#!/usr/bin/env python3

# Copyright 2016   Vimal Manohar
#           2016   Johns Hopkins University (author: Daniel Povey)
# Apache 2.0

from __future__ import print_function
import sys, operator, argparse, os
from collections import defaultdict

import io
sys.stderr = io.TextIOWrapper(sys.stderr.buffer, encoding="utf8")

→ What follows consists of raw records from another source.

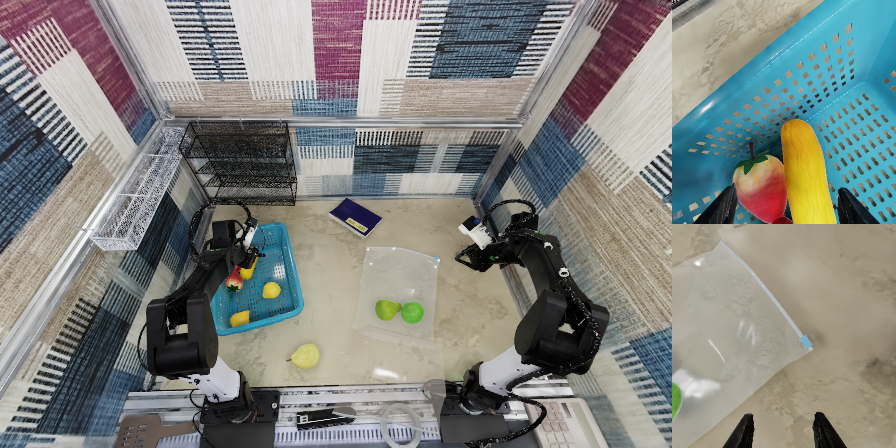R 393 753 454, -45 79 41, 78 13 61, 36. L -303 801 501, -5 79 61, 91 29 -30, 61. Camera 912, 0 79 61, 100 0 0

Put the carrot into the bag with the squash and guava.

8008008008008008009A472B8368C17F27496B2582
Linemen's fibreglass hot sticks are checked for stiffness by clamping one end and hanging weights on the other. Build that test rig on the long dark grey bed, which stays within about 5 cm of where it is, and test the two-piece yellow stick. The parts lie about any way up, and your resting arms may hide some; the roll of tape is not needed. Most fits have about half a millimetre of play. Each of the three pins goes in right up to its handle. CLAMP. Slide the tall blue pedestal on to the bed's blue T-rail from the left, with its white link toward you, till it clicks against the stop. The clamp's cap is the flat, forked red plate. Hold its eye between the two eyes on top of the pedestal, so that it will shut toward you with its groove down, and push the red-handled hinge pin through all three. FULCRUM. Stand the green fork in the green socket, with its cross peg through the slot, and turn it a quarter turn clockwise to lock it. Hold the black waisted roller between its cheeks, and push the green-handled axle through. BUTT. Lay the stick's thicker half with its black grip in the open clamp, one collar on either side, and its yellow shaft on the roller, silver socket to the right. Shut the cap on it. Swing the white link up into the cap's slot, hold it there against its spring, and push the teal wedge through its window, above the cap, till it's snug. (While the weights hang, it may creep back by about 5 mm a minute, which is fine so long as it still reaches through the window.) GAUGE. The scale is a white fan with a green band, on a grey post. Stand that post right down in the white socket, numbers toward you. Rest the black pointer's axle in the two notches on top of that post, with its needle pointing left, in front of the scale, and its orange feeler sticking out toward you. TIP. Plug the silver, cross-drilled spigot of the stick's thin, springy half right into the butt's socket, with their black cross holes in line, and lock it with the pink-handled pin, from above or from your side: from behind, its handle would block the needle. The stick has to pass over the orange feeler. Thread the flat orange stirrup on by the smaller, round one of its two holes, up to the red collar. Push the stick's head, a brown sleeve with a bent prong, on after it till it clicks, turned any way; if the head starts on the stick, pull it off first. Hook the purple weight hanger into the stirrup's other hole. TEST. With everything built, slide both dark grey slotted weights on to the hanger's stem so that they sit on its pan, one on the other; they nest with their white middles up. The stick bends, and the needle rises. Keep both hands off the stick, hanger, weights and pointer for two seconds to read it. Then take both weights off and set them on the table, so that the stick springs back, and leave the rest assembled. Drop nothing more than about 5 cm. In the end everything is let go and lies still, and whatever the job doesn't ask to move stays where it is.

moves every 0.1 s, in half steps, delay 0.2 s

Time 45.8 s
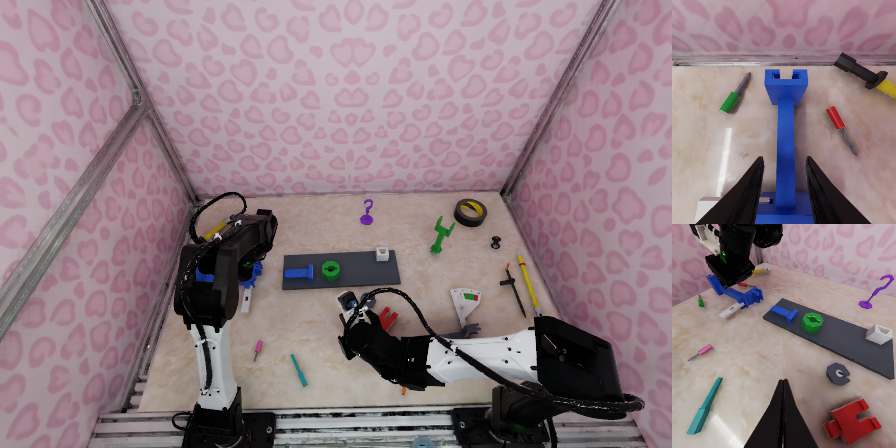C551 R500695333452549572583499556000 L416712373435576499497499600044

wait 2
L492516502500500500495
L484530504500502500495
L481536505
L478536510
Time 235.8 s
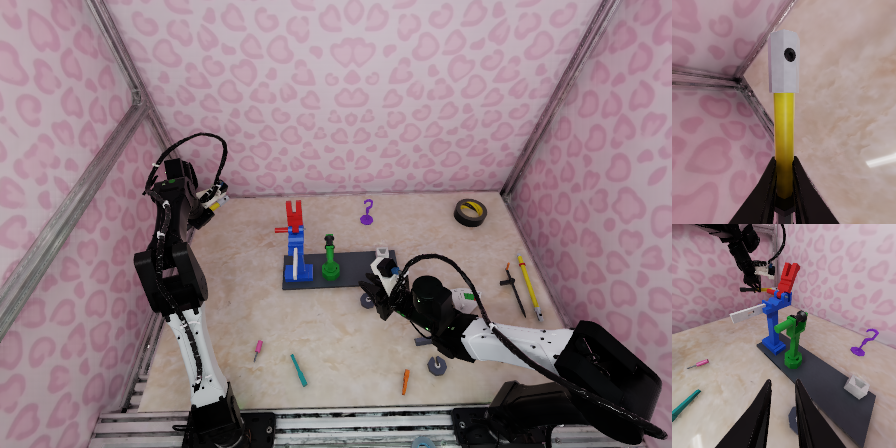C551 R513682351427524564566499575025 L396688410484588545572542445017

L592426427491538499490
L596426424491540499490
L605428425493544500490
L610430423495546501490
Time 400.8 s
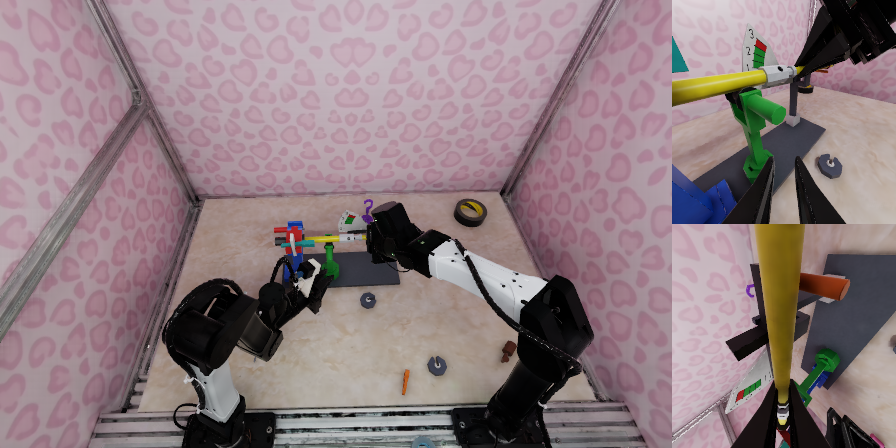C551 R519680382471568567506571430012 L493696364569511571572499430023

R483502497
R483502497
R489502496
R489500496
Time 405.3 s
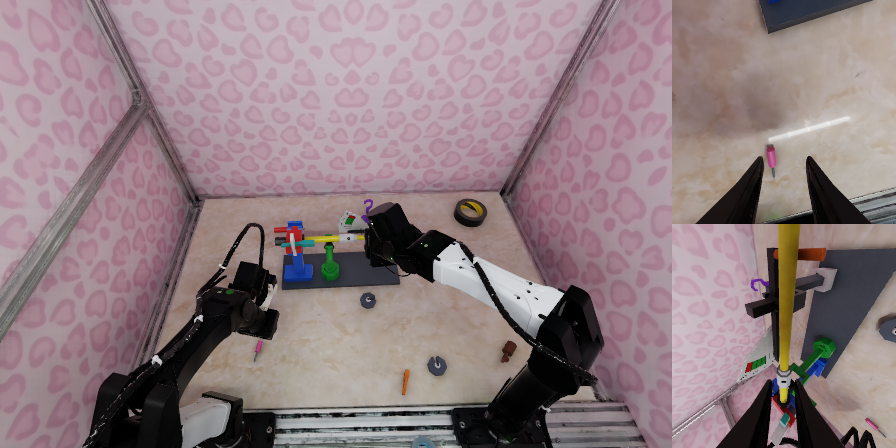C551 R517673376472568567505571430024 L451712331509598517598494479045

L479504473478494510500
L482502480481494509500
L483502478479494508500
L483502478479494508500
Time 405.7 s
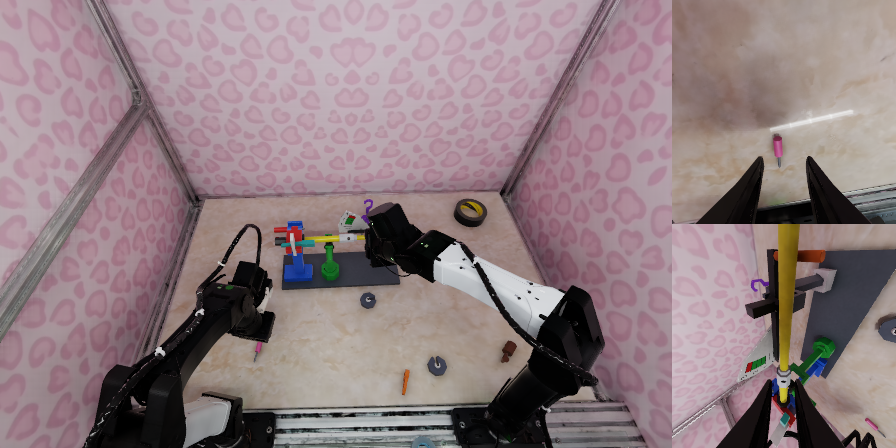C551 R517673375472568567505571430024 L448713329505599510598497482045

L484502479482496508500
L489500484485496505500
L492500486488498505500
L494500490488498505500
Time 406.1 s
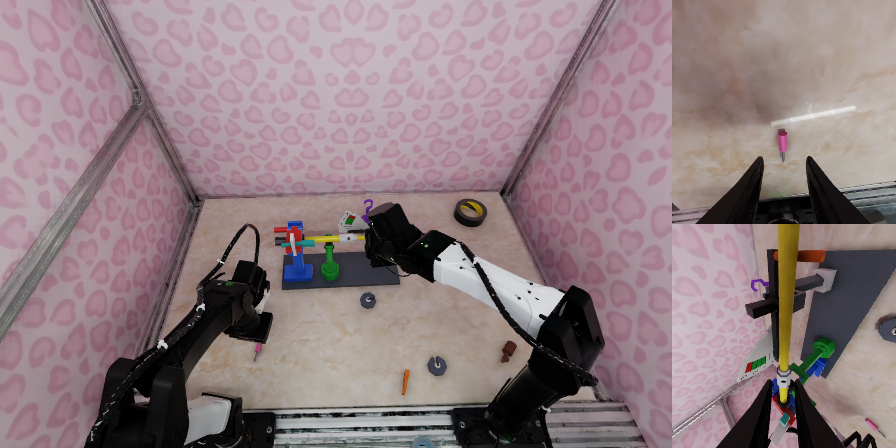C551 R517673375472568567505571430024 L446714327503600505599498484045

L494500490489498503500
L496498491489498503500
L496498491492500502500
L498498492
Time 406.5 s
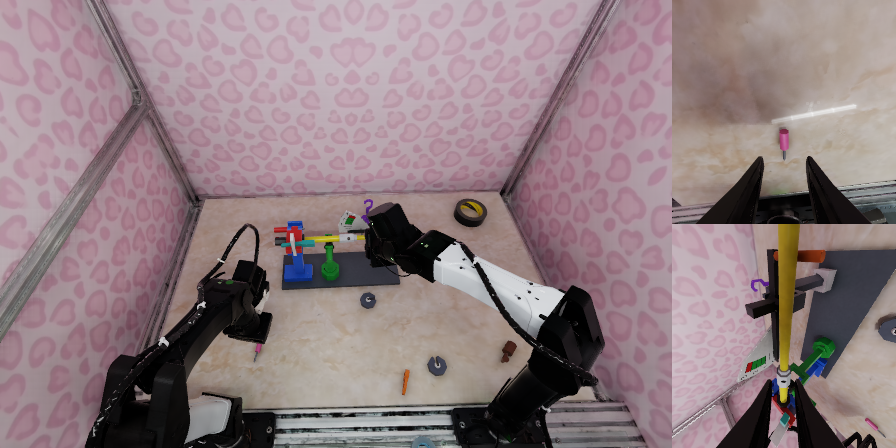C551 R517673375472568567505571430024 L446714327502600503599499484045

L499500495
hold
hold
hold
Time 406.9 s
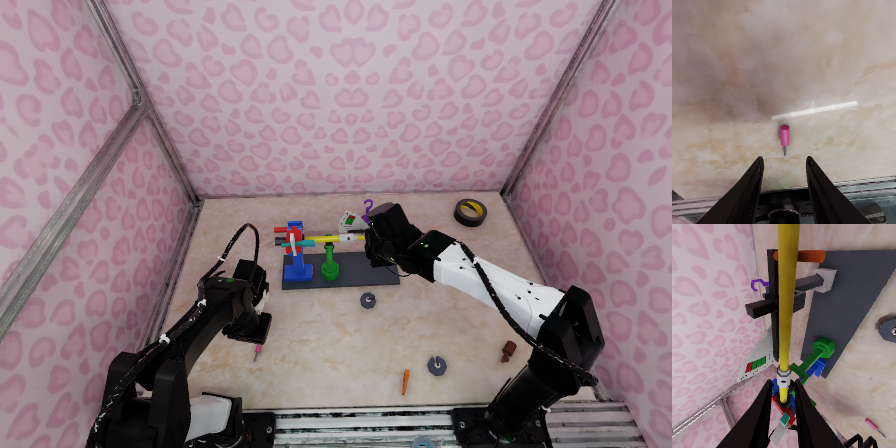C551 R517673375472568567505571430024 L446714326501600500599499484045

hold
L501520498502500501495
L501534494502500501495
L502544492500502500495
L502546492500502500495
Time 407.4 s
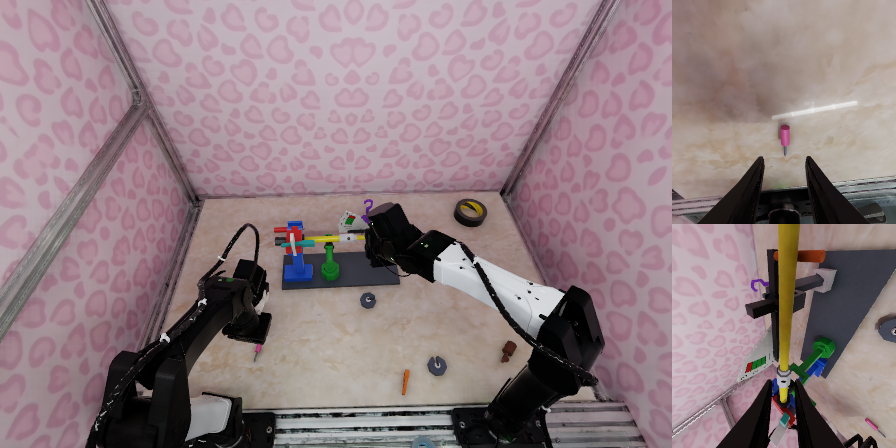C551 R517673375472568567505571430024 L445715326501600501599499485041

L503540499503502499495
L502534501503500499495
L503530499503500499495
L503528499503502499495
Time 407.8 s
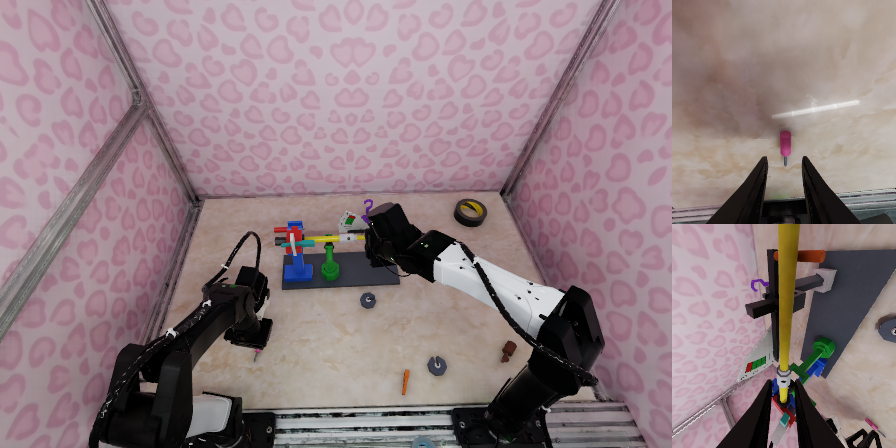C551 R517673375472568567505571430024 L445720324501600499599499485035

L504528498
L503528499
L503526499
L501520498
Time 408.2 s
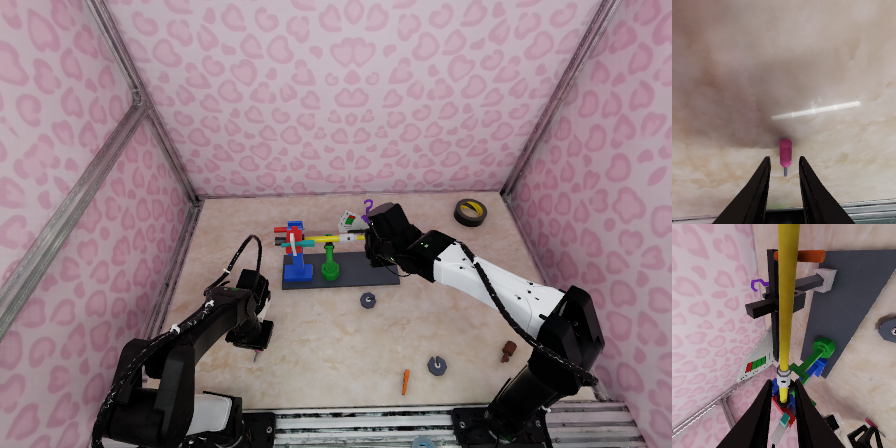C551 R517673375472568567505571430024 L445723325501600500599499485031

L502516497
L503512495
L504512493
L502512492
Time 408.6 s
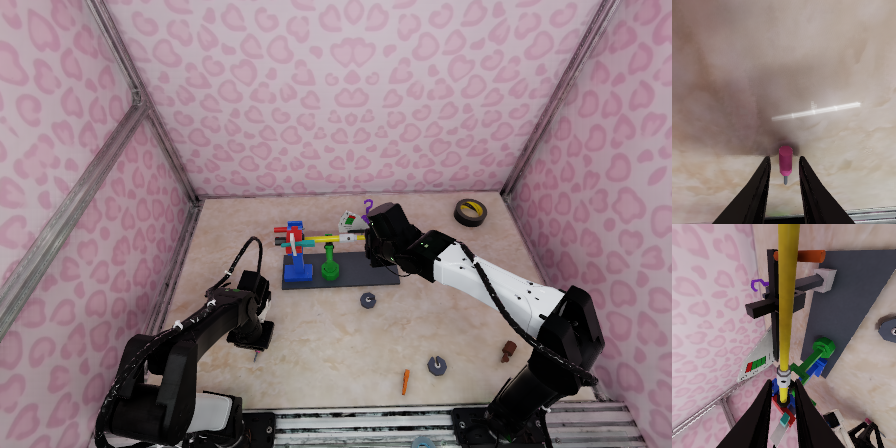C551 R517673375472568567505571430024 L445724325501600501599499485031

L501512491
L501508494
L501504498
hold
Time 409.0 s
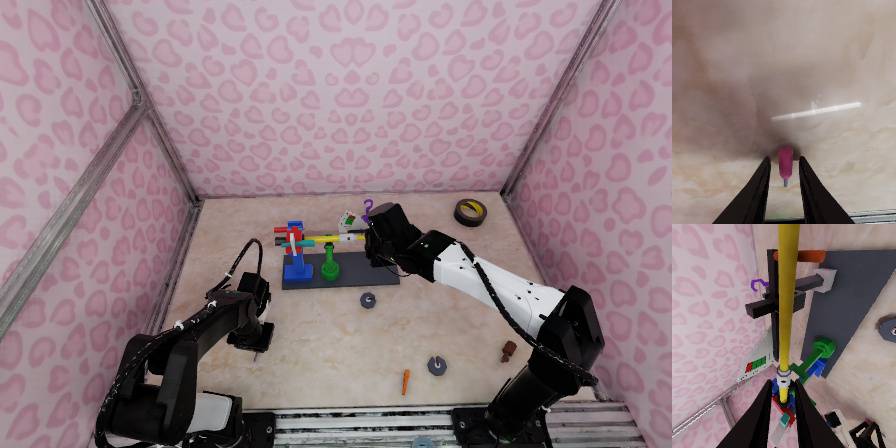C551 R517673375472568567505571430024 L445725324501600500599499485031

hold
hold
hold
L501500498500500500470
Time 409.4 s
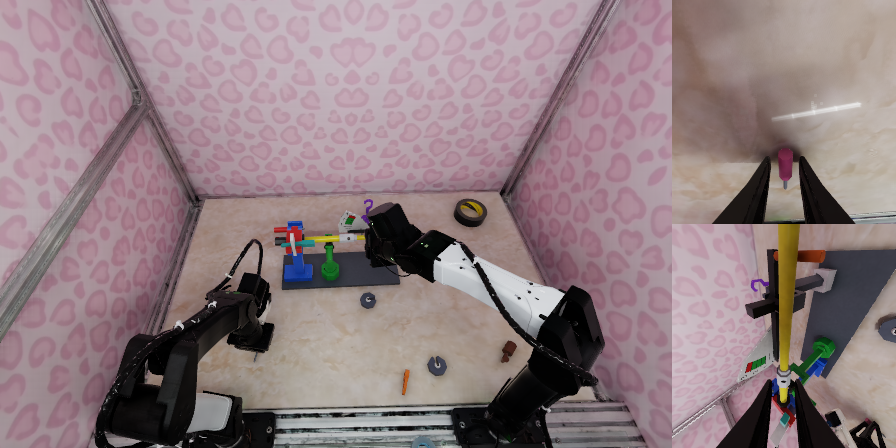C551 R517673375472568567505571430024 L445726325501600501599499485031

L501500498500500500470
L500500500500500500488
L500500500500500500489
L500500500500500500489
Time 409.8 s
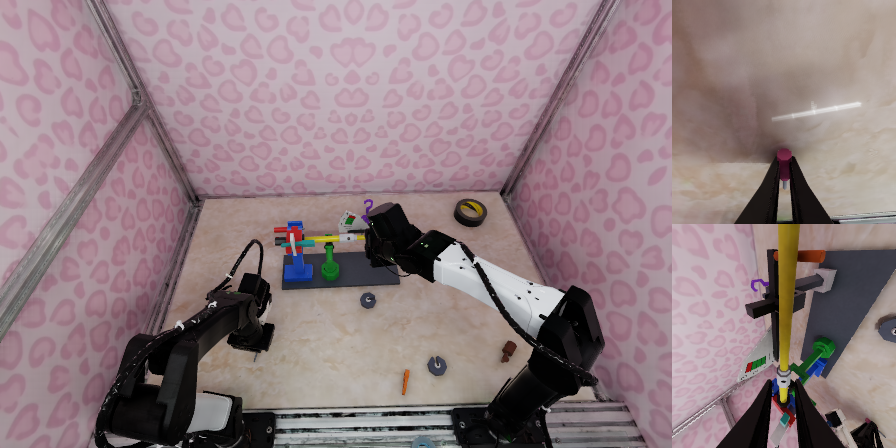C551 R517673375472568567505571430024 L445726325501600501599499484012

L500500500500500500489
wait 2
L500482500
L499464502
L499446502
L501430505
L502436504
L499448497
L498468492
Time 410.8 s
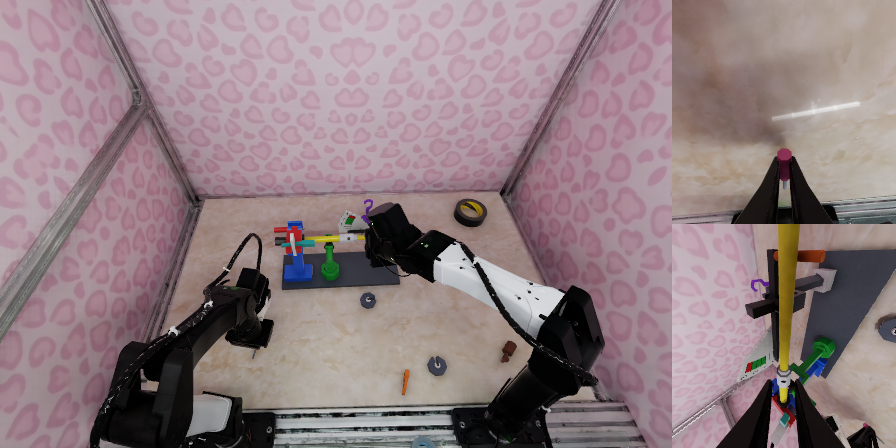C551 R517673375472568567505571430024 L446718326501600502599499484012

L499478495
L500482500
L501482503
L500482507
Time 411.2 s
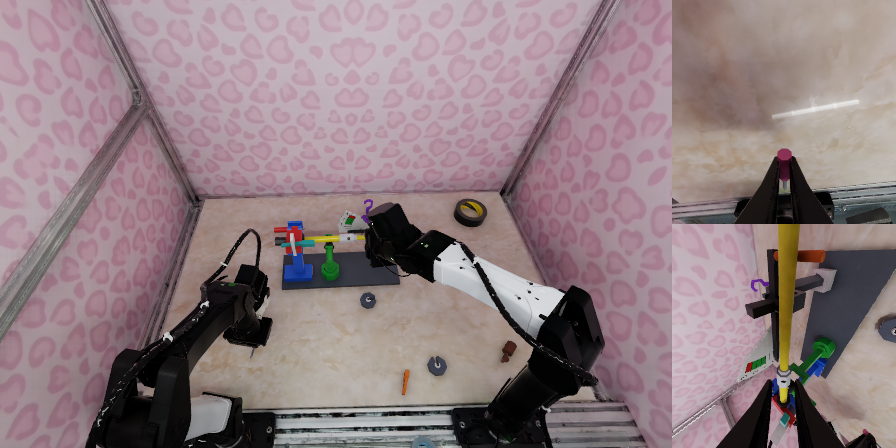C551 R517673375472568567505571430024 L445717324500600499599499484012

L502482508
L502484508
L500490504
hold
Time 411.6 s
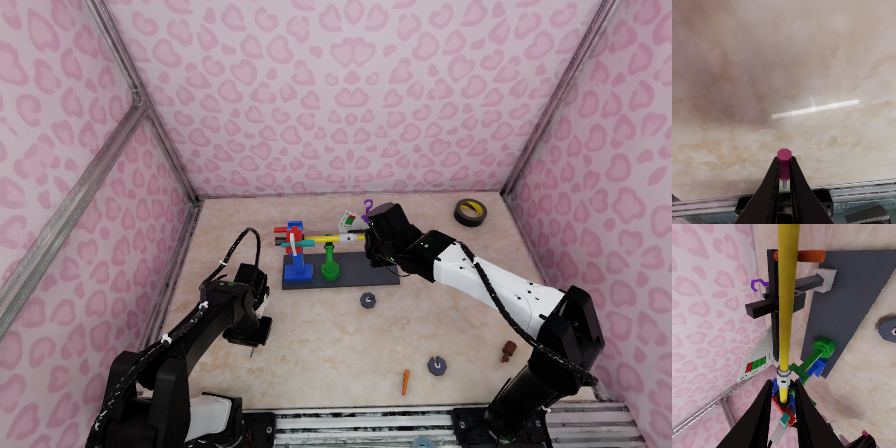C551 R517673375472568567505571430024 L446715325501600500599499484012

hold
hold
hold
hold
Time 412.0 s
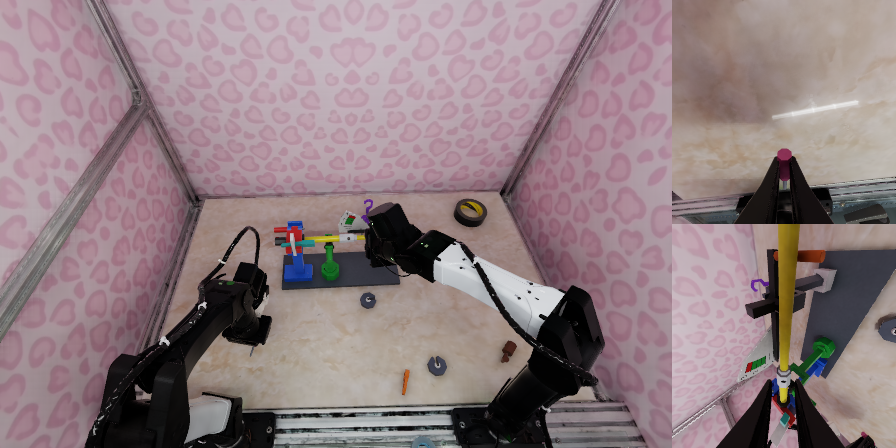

# This script reads and writes the 'ctm-edits' file that is
# produced by get_ctm_edits.py.
#
# It is to be applied after modify_ctm_edits.py.  Its function is to add, in
# certain circumstances, an optional extra field with the word 'tainted' to the
# ctm-edits format, e.g an input line like:
#
# AJJacobs_2007P-0001605-0003029 1 0 0.09 <eps> 1.0 <eps> sil
# might become:
# AJJacobs_2007P-0001605-0003029 1 0 0.09 <eps> 1.0 <eps> sil tainted
#
# It also deletes certain lines, representing deletions, from the ctm (if they
# were next to taintable lines... their presence could then be inferred from the
# 'tainted' flag).
#
# You should interpret the 'tainted' flag as "we're not sure what's going on here;
# don't trust this."
#
# One of the problem this script is trying to solve is that if we have errors
# that are adjacent to silence or non-scored words
# it's not at all clear whether the silence or non-scored words were really such,
# or might have contained actual words.
# Also, if we have words in the reference that were realized as '<unk>' in the
# hypothesis, and they are adjacent to errors, it's almost always the case
# that the '<unk>' doesn't really correspond to the word in the reference, so
# we mark these as 'tainted'.
#
# The rule for tainting is quite simple; see the code.



parser = argparse.ArgumentParser(
    description = "This program modifies the ctm-edits format to identify "
    "silence and 'fixed' non-scored-word lines, and lines where the hyp is "
    "<unk> and the reference is a real but OOV word, where there is a relatively "
    "high probability that something is going wrong so we shouldn't trust "
    "this line.  It adds the field 'tainted' to such "
    "lines.  Lines in the ctm representing deletions from the reference will "
    "be removed if they have 'tainted' adjacent lines (since it won't be clear "
    "where such reference words were really realized, if at all). "
    "See comments at the top of the script for more information.")

parser.add_argument("--verbose", type = int, default = 1,
                    choices=[0,1,2,3],
                    help = "Verbose level, higher = more verbose output")
parser.add_argument("--remove-deletions", type=str, default="true",
                    choices=["true", "false"],
                    help = "Remove deletions next to taintable lines")
parser.add_argument("ctm_edits_in", metavar = "<ctm-edits-in>",
                    help = "Filename of input ctm-edits file. "
                    "Use /dev/stdin for standard input.")
parser.add_argument("ctm_edits_out", metavar = "<ctm-edits-out>",
                    help = "Filename of output ctm-edits file. "
                    "Use /dev/stdout for standard output.")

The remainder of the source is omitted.